Прошло три месяца. Тяжелых, медленных, как вызревание грубого рубца на глубокой ране. Квартира, когда-то бывшая их крепостью, теперь молчала по-иному. В ее стенах не осталось ни напряженности, ни показного уюта — лишь тихая, сосредоточенная работа по расхлёбыванию последствий того вечера. Анна закручивала последнюю крышку на картонной коробке, подписав ее ровным почерком: «Кухня. Посуда». Комната была почти пуста. Голые стены, на которых остались лишь бледные тени от когда-то висевших здесь фотографий и картин. Пол, испещренный следами от ножек мебели. Сквозь незавешенные окна лился холодный свет зимнего утра. Они продавали квартиру. Решение пришло быстро, почти сразу после того, как стихли первые, самые горькие разговоры. Жить здесь, в пространстве, куда Лидия Петровна привела свою тень, где каждый угол напоминал о сломанном доверии и деньгах, пахнущих смертью, — не мог никто из них. Дверь в прихожей скрипнула. Вошел Максим. Он выглядел старше, в его глазах появилась новая, несвойственная ему прежде глубина. Он поставил на пол сумку с инструментами — только что забирали последние полки.

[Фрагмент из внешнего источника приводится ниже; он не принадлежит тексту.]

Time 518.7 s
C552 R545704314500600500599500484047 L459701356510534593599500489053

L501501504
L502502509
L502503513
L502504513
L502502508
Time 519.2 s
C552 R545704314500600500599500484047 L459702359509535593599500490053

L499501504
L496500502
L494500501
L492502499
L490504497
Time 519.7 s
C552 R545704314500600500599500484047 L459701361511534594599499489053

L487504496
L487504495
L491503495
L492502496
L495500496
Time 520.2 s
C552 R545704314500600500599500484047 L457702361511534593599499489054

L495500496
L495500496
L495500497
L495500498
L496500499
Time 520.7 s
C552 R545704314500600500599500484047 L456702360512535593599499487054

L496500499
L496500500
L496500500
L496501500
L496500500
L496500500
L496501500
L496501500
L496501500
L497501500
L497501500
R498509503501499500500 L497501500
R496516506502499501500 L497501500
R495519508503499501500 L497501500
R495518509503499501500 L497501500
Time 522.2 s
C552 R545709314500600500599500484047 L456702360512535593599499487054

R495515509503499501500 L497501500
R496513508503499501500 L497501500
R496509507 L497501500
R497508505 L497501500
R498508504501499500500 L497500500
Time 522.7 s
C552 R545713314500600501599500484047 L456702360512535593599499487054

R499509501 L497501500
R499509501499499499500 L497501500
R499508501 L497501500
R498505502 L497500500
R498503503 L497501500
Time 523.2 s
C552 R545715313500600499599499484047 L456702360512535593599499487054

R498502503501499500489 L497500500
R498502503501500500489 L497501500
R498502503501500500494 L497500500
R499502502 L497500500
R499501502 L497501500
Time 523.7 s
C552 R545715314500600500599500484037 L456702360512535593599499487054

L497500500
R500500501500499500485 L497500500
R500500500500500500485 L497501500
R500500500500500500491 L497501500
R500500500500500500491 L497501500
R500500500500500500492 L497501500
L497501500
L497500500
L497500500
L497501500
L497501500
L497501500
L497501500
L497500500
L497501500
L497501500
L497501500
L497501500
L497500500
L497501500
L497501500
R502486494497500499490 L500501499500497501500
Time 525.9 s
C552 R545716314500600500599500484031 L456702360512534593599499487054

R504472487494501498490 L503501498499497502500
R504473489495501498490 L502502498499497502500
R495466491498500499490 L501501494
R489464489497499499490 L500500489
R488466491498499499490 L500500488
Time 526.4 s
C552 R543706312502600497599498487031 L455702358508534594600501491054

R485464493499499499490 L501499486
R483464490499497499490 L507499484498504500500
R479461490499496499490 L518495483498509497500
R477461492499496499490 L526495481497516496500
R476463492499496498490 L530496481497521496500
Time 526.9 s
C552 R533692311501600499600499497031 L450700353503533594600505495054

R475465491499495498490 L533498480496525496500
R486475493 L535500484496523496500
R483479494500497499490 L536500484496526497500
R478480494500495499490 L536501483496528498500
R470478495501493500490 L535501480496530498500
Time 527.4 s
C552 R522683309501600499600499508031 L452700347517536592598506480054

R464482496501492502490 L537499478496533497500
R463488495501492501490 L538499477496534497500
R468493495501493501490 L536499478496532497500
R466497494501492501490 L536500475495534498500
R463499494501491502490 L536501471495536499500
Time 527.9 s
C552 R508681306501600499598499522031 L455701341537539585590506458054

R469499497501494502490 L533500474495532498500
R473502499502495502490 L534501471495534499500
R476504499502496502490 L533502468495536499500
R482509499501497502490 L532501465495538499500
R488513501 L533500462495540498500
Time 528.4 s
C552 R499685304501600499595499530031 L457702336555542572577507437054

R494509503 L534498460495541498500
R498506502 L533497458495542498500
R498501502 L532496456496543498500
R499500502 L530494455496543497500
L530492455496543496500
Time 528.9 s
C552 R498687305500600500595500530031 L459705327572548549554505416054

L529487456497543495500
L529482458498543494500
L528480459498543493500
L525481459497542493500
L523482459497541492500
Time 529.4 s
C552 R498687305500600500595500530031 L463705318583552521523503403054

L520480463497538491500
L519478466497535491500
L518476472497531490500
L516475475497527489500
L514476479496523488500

— Все? — спросил он, его голос отдавался эхом в пустоте.
— Почти, — кивнула Анна. — Осталось только вынести это.
Он подошел к окну, глядя на знакомый двор, который теперь виделся чужим.
—Мама переехала, — сказал он без предисловий. — В ту самую однушку на окраине. Говорит, ей там спокойнее.
Анна молчала, давая ему говорить. Их общение с Лидией Петровной теперь сводилось к редким, сухим звонкам о формальностях. Сын навещал ее всего пару раз. Говорил, что в ее глазах он видит не раскаяние, а сломленную гордыню и вечный, затаенный упрек. Она до конца считала себя жертвой.
— Врач говорит, нам нужно время, — тихо произнес Максим, поворачиваясь к ней. Они ходили к психологу. Сначала по отдельности, потом — вместе. Это было тяжелее любой ссоры — разбирать по косточкам свои обиды, страхи и то самое молчаливое предательство, которое копилось годами.
— Я знаю, — ответила Анна.
Он подошел ближе, его взгляд был серьезным и чистым.
—Я все думаю… о тех стенах. Несущих. Сергей Иванович тогда говорил, что они — не приговор. А ведь оказался прав. Мы сломали не их. Мы сломали те стены, что сами построили. Из страха, из лжи, из недоверия.
Он обвел взглядом голую комнату.
—Здесь нет чужих, Ань. Впервые за долгое время. Только мы. И только наша правда. Какой бы страшной она ни была.
Анна почувствовала, как в ее груди что-то сжимается — не от боли, а от чего-то нового, хрупкого и ранимого, похожего на надежду. Они стояли посреди пустоты, которую сами же и создали, расчищая место для чего-то нового. Не было гарантий, что получится. Не было уверенности, что старые раны не заноют снова. Она сделала шаг к нему и взяла его руку. Ладонь к ладони. Было холодно, но уже не ледяной холод отчуждения, а живой холод утраты, с которой только предстоит смириться и жить дальше.
— Мы строим новую жизнь, — сказала она, и это прозвучало не как обещание, а как констатация факта. Тяжелого, неотвратимого, но их общего.
Максим кивнул, крепче сжимая ее пальцы.
—И первым делом договорились — никаких секретов.
Он посмотрел на голые стены, на пыль, кружащуюся в лучах света, на коробки с их общим прошлым, которое они теперь несли на своих плечах.
— Потому что самые страшные чужие, — тихо, почти шепотом, добавил он, — приходят не с улицы. Они годами живут в твоей гостиной, притворяясь семьей.
Они стояли так еще несколько минут, держась за руки, в центре пустоты, которая была уже не концом, а самым трудным, самым честным началом.